A: Compared to many other illnesses there’s not a wide public knowledge of actually what it is and hence there’s not a lot of money raised. So that was obviously uppermost in Neil’s mind when making this film, and we’re hoping to raise awareness through the Global Screening Day through something like 165 screenings in 35 countries.  It is the illness that most health professionals would least like to die of, it’s such a terrifying illness that you’re wholly conscious and so aware of your body but you’re gradually unable to move anything. And you see with Neil the terror of losing his ability to speak, I think many of us can’t even begin to imagine what that’s like. That’s why the film is so charged , and when I saw it again recently I felt the strength of Neil’s gaze challenging the audience looking at us, knowing that we would still be looking at him after he’s gone and challenging us with ‘what are you going to do?’ Not only what are you going to do about MDN but what are you going to do with your time on earth.

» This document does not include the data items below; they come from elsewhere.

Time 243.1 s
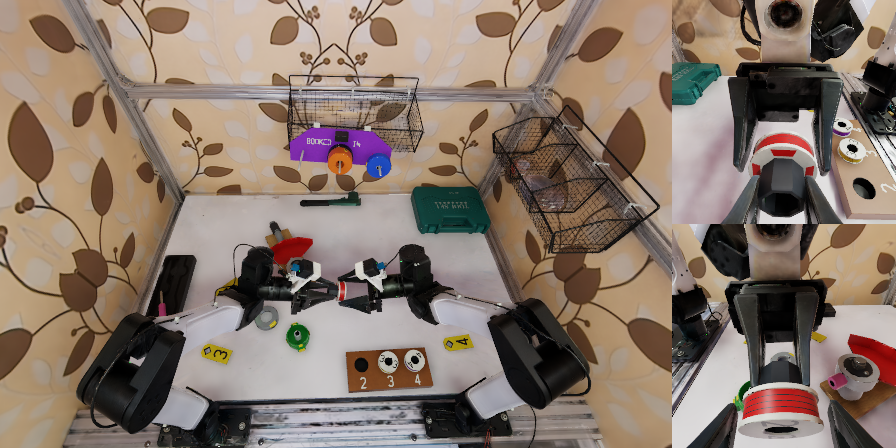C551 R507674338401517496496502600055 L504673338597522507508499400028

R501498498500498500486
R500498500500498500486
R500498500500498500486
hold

Q: What is it about Neil that’s so engaging do you think, you mentioned his humour?

A: Audiences feel like they know him and a lot of people go and have a drink for Neil. And he had that ability in the blog, he knew he was a great communicator, he was witty, wise man. What’s most interesting is he wasn’t afraid to show his vulnerability. A lot of the time social media is all about hiding your vulnerability and showing off. And Neil in a way did the opposite, he allowed others to open up too and share their suffering through his blog. And Louise his widow is incredible because we re-published every blog post, 100 posts, and she revisited every one from her perspective articulating what she went through at the time. She’s a powerhouse, MND continues to have an incredible spokesperson in her.

Q: You’ve got a lot of feedback from people with MND how has that been for you?

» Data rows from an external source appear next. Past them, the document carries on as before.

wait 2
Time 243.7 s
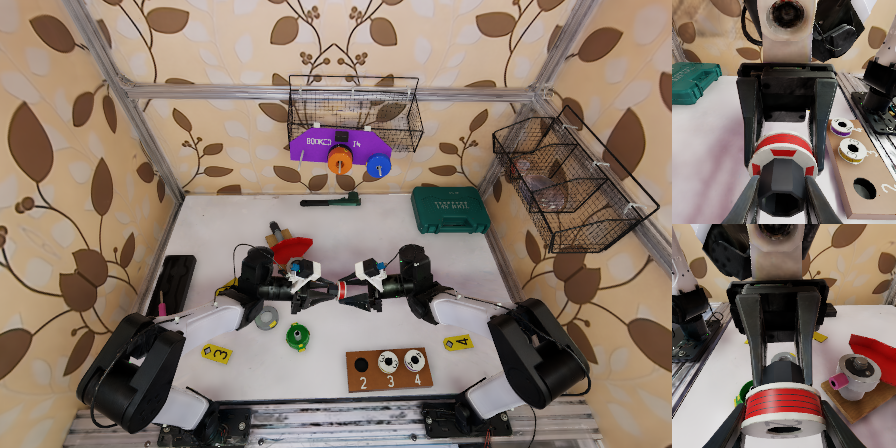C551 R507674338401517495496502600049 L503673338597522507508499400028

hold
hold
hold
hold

A: We hear through Rebecca Day at Scottish Documentary Institute different people that have called, and we see her sometimes looking totally shell shocked. Somebody phoned the other day who was going to have their chair passage taken away whose husband didn’t only have MND but had throat cancer and cerebral palsy. It’s the intensity of the suffering and individual stories.

Q: Were there any restrictions on what you could and couldn’t film as it seems to be a very access-all-areas film?

A: We had this discussion with Neil about what limitations he would like and once we started filming he didn’t want to put any limitations on it, he just said: ‘You just  do what you feel is right’, which is an incredible trust and immense privilege. I think we had our own limitations and we had to go with what we thought was appropriate, and I think that Morag and I both thought that at the very end it wasn’t our business to be there.  And what happened towards the very end is the family began filming, and the last scene of him completing the blog his cousin was filming that. The choking scene Louise filmed, and it’s the scene everyone comments on because he’s really struggling for breath but in the midst of it all, the camera fell, and Neil said ‘camera’ and what he wanted was that the camera was looking at him as he was choking. In a way he was using his death like the memory box as this tool of communication.